Republican-Required Referendum

Last November, Nevada Republicans scored a “stunning” political sweep. The party’s incumbent governor rolled up a 40-point win, while the GOP gained majorities in both the Assembly and Senate — the first time Republicans have controlled all three since before the Great Depression.

At the same time, voters crushed a ballot measure to create a 2-percent gross receipts tax on businesses taking in over $1 million, by a whopping 78–22 percent. Gov. Brian Sandoval (R) and GOP legislators opposed the tax.

My tax-fighting friend Chuck Muth, president of Citizen Outreach, must be happy as a clam, living the easy life.

No?

Mere months after that vote, the solidly Republican state legislature passed — you guessed it — a gross receipts tax.
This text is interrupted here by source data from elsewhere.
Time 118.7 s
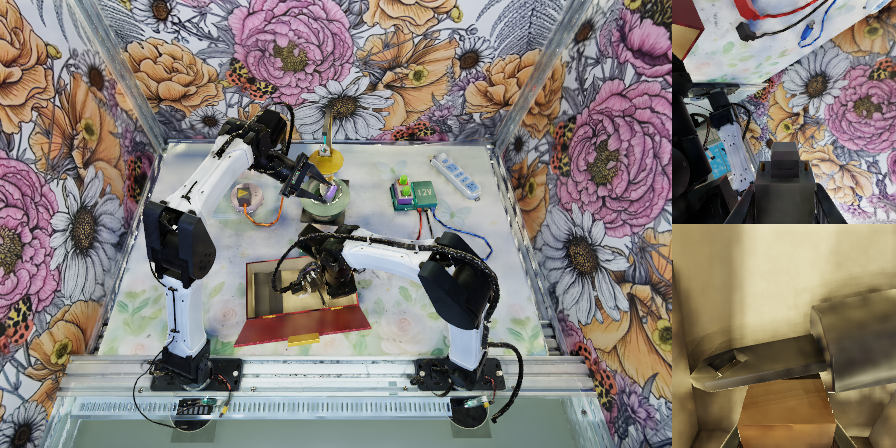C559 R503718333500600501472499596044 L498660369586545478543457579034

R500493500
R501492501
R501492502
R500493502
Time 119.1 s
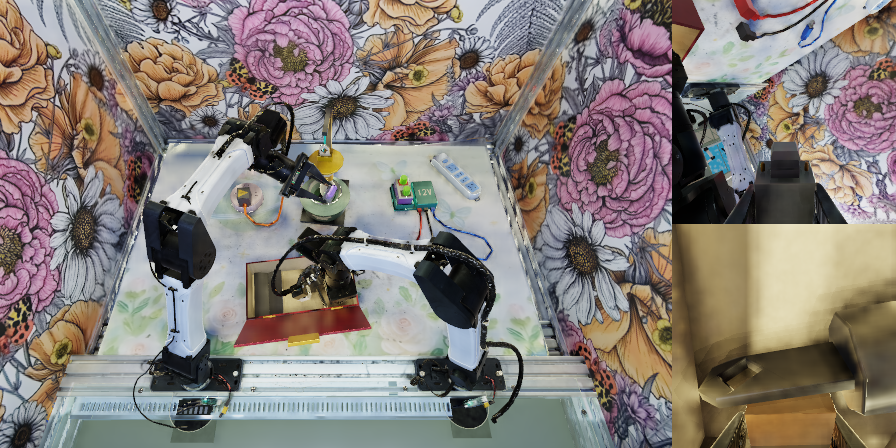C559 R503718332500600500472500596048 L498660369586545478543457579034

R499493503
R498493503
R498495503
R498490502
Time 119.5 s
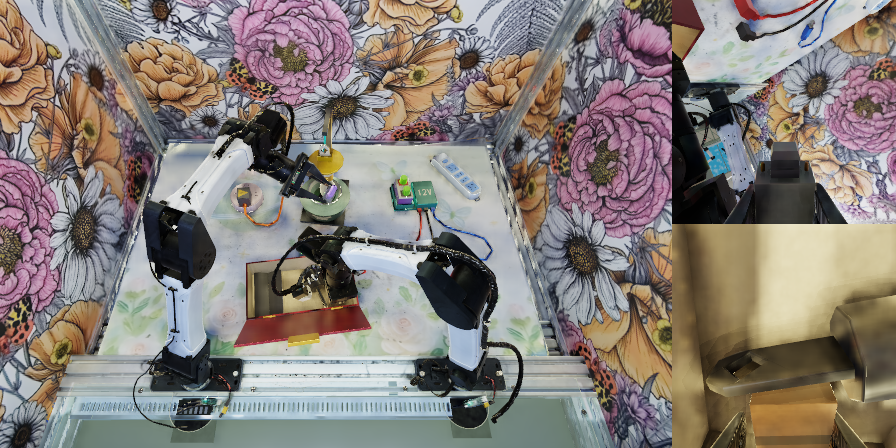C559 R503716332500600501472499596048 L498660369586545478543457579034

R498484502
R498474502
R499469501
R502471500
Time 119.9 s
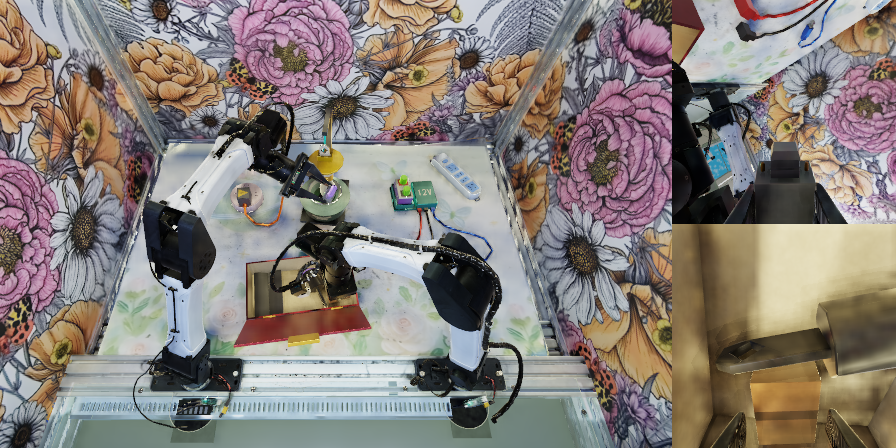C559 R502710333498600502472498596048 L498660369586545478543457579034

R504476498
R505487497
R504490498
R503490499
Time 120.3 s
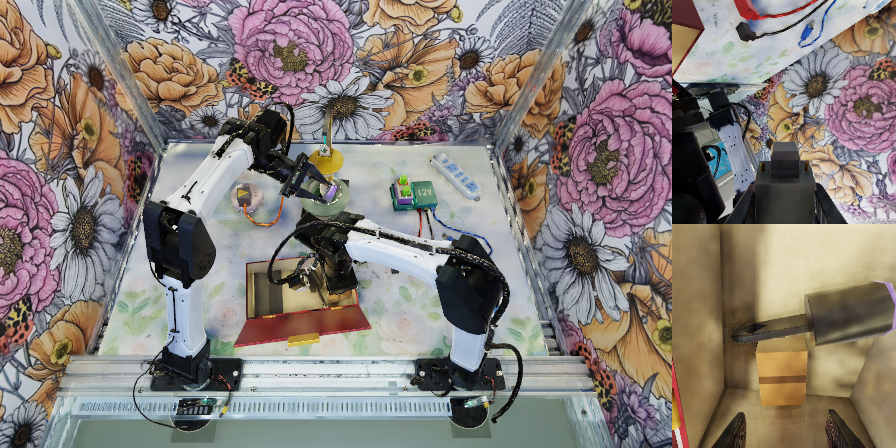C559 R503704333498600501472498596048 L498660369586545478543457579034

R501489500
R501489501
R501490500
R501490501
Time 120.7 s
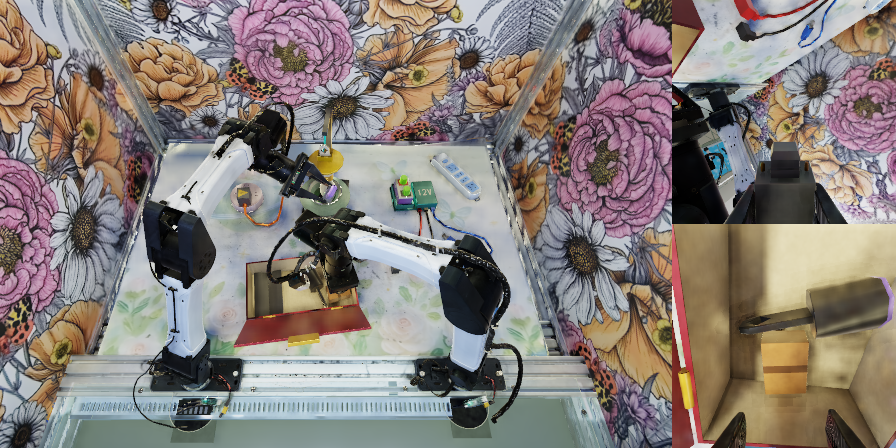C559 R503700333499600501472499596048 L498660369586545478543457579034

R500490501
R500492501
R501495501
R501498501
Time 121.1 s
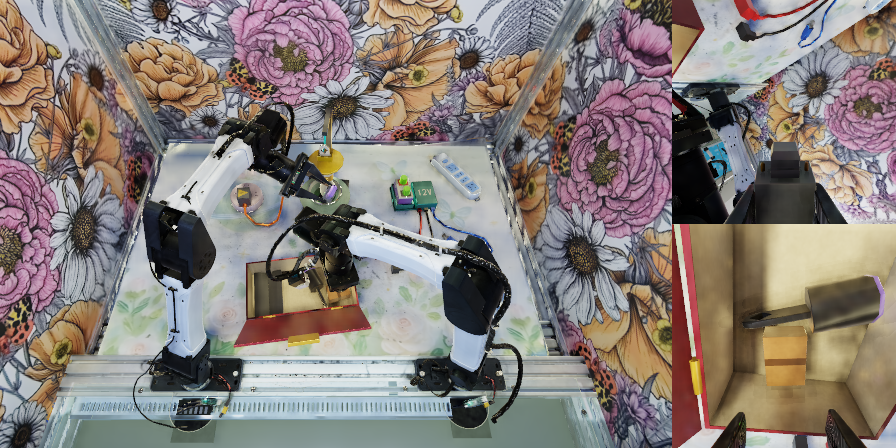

And with it, for good measure, all stuffed into Senate Bill 483, the Republican majority also made permanent a whole slew of taxes passed as temporary measures back in 2009.

The total tax increase — ahem, to celebrate the Republican trouncing of Democrats — turned out to be the largest in Nevada history: $1.1 billion.

I wish this story of betrayal were shocking, not par for the course. But as we all know, the lack of surprise signals the depth of the problem.

Thankfully, Silver State citizens have what Ralph Nader calls the “ace in the hole”: statewide initiative and referendum.

Two referendum measures have been filed. One would repeal the gross receipts tax. The other, filed by Muth’s “We Decide Coalition,” places the entire billion-dollar-plus tax hike onto the ballot.

“It’s time for these elected elites to stop using Nevadans as ATM machines,” Muth recently wrote.

Yes, time for Nevadans to crank up the machinery of democracy . . . starting with 55,000 signatures on petitions for each measure.

This is Common Sense. I’m Paul Jacob.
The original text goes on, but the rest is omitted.